Laboratory of Physical Chemistry, ETH Zurich, Vladimir-Prelog-Weg 2, 8093, Zurich, Switzerland.
Institute of Biophysical Chemistry, Goethe University Frankfurt, Max-von-Laue-Str. 9, 60438, Frankfurt am Main, Germany.
Nat Commun. 2022 Oct 18;13(1):6151. doi: 10.1038/s41467-022-33879-5.
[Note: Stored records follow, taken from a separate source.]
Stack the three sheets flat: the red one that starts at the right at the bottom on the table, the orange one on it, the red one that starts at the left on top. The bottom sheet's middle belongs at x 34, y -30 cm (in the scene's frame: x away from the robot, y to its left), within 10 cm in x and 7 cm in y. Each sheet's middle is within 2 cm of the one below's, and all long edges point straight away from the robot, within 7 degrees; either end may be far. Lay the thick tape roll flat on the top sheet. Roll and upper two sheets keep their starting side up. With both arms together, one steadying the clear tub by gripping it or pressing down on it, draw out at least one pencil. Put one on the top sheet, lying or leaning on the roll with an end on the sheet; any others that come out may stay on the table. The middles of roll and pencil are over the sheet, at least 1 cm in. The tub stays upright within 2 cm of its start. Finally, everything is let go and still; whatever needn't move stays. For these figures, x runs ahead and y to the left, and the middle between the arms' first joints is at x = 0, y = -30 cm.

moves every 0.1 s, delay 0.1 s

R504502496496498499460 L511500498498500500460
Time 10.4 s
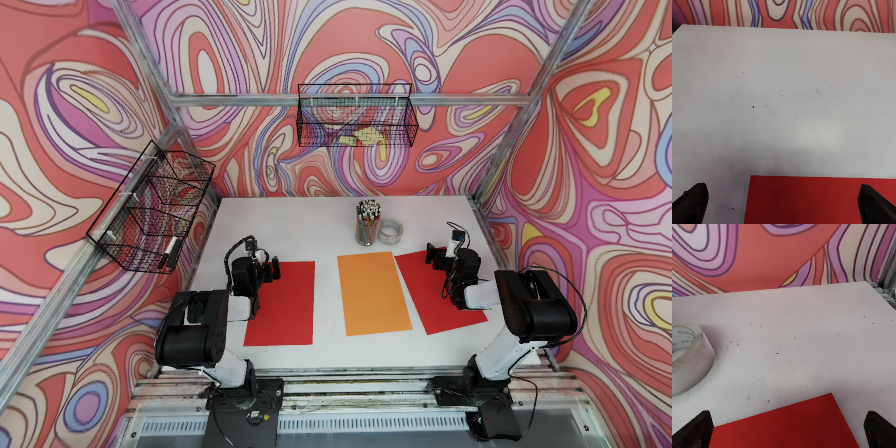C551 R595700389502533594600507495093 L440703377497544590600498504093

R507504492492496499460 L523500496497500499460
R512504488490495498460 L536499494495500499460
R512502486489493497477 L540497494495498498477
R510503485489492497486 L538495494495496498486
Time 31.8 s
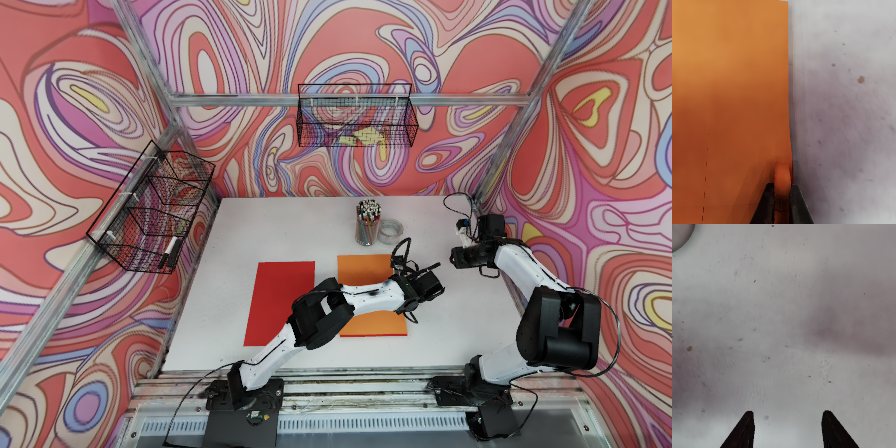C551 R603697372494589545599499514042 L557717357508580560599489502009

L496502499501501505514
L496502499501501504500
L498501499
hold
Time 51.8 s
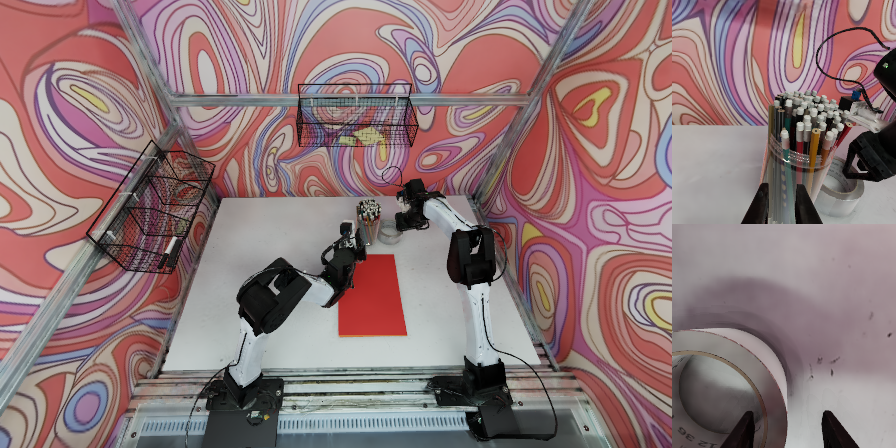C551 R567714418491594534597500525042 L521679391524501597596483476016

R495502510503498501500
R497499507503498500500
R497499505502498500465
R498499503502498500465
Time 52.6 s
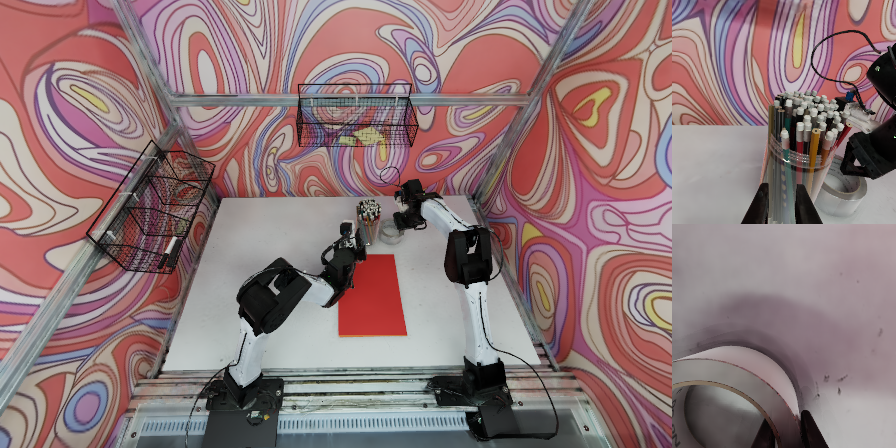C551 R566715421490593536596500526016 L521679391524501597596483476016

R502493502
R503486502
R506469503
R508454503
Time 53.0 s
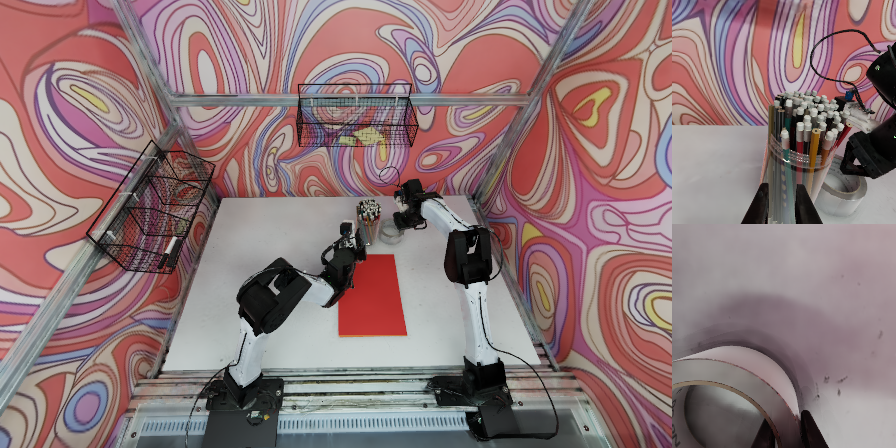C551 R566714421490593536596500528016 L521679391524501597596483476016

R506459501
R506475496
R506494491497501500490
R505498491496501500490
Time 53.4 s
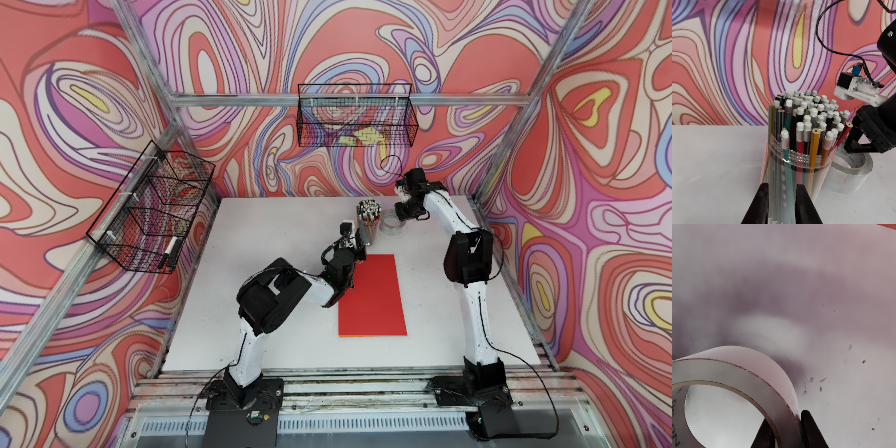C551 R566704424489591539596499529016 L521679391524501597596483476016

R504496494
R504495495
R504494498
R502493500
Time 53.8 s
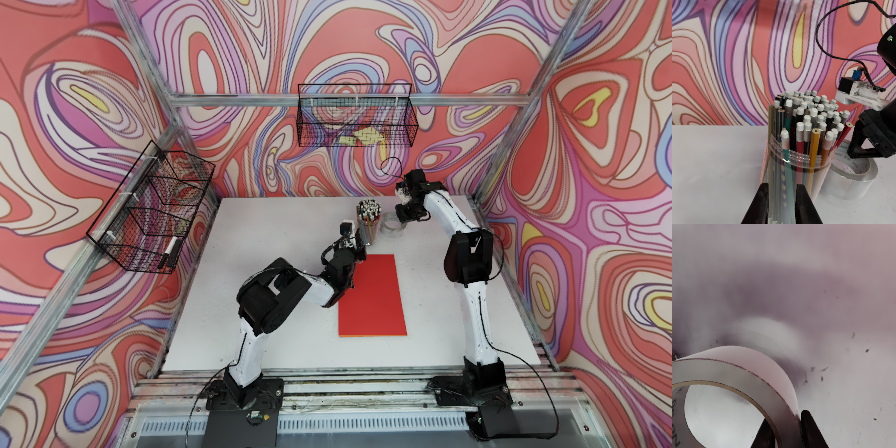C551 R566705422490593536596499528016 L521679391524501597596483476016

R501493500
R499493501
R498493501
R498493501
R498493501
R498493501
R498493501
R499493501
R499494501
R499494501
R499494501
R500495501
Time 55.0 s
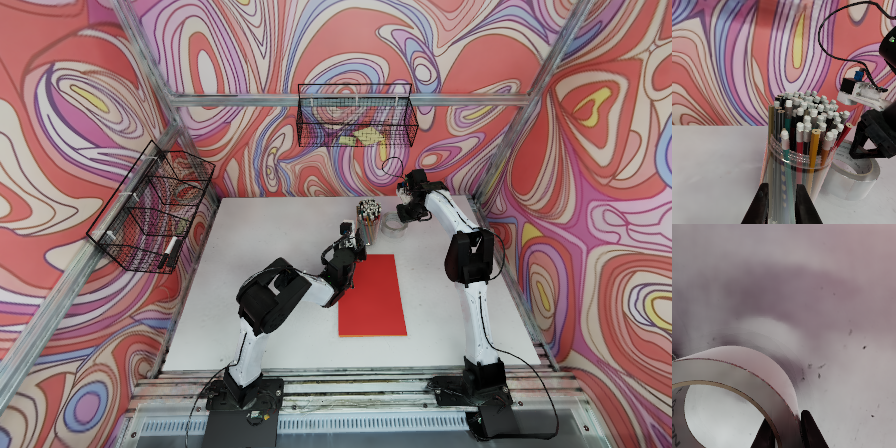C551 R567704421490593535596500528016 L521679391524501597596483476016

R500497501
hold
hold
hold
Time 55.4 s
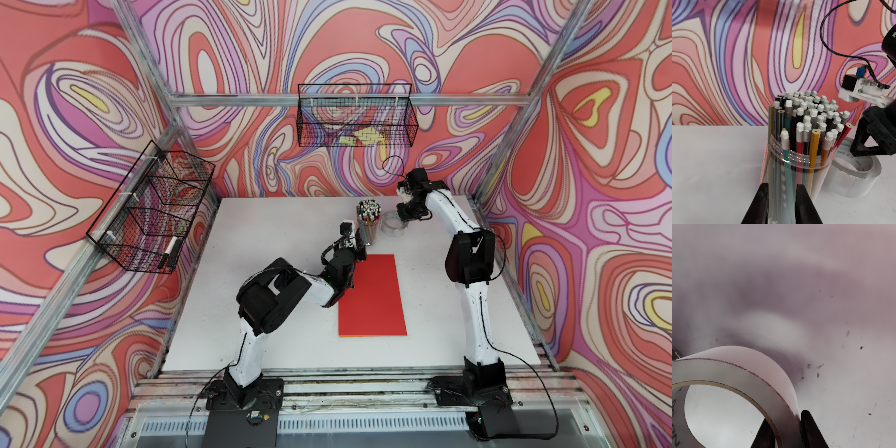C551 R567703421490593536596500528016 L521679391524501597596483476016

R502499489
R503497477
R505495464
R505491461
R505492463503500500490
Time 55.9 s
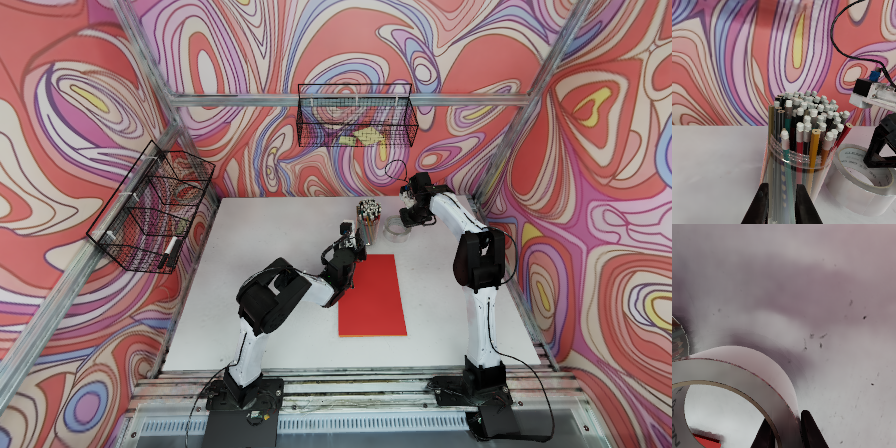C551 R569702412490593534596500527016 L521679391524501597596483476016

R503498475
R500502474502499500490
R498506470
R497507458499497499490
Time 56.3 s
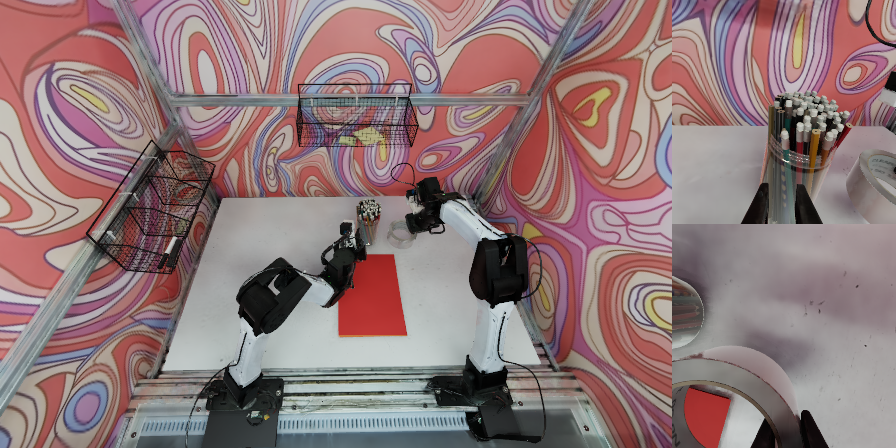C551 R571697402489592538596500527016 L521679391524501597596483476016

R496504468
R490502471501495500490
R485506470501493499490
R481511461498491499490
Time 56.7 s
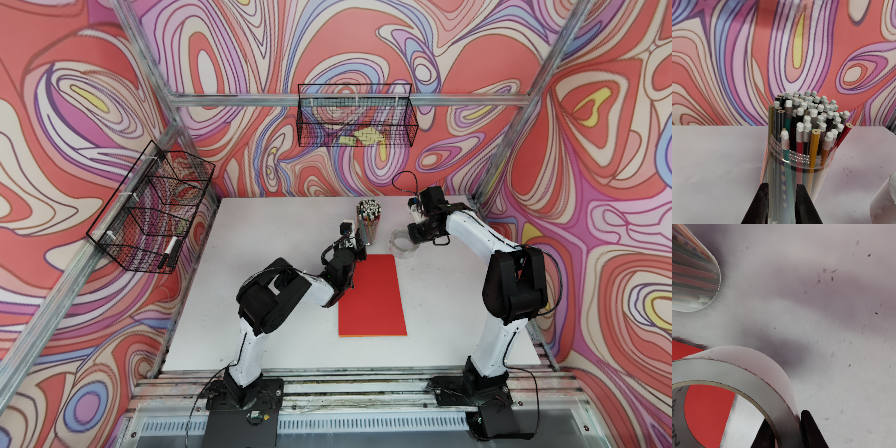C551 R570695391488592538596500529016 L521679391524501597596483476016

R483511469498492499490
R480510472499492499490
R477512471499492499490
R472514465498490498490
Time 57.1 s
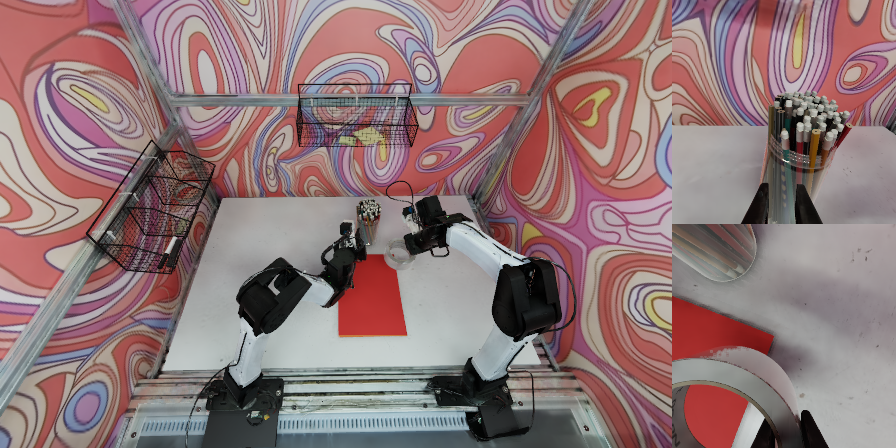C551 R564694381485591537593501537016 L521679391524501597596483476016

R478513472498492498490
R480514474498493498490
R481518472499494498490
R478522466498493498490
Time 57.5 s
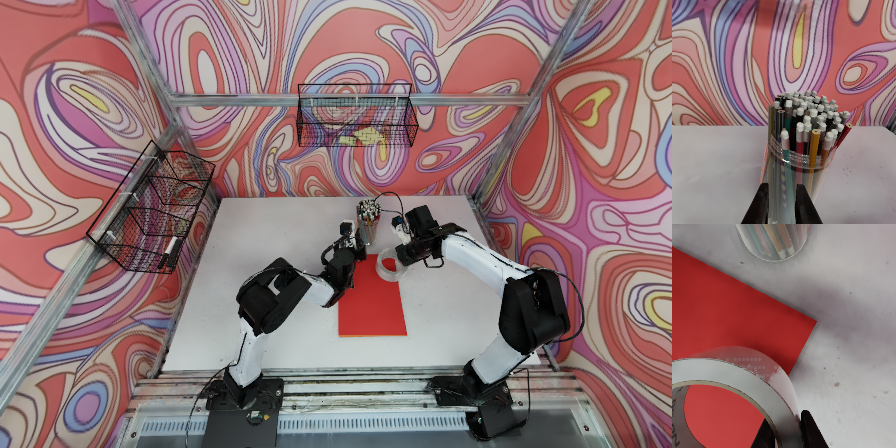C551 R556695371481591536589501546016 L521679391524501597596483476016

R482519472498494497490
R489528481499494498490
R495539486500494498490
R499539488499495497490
Nuclear Magnetic Resonance (NMR) spectroscopy is a major technique in structural biology with over 11,800 protein structures deposited in the Protein Data Bank. NMR can elucidate structures and dynamics of small and medium size proteins in solution, living cells, and solids, but has been limited by the tedious data analysis process. It typically requires weeks or months of manual work of a trained expert to turn NMR measurements into a protein structure. Automation of this process is an open problem, formulated in the field over 30 years ago. We present a solution to this challenge that enables the completely automated analysis of protein NMR data within hours after completing the measurements. Using only NMR spectra and the protein sequence as input, our machine learning-based method, ARTINA, delivers signal positions, resonance assignments, and structures strictly without human intervention. Tested on a 100-protein benchmark comprising 1329 multidimensional NMR spectra, ARTINA demonstrated its ability to solve structures with 1.44 Å median RMSD to the PDB reference and to identify 91.36% correct NMR resonance assignments. ARTINA can be used by non-experts, reducing the effort for a protein assignment or structure determination by NMR essentially to the preparation of the sample and the spectra measurements.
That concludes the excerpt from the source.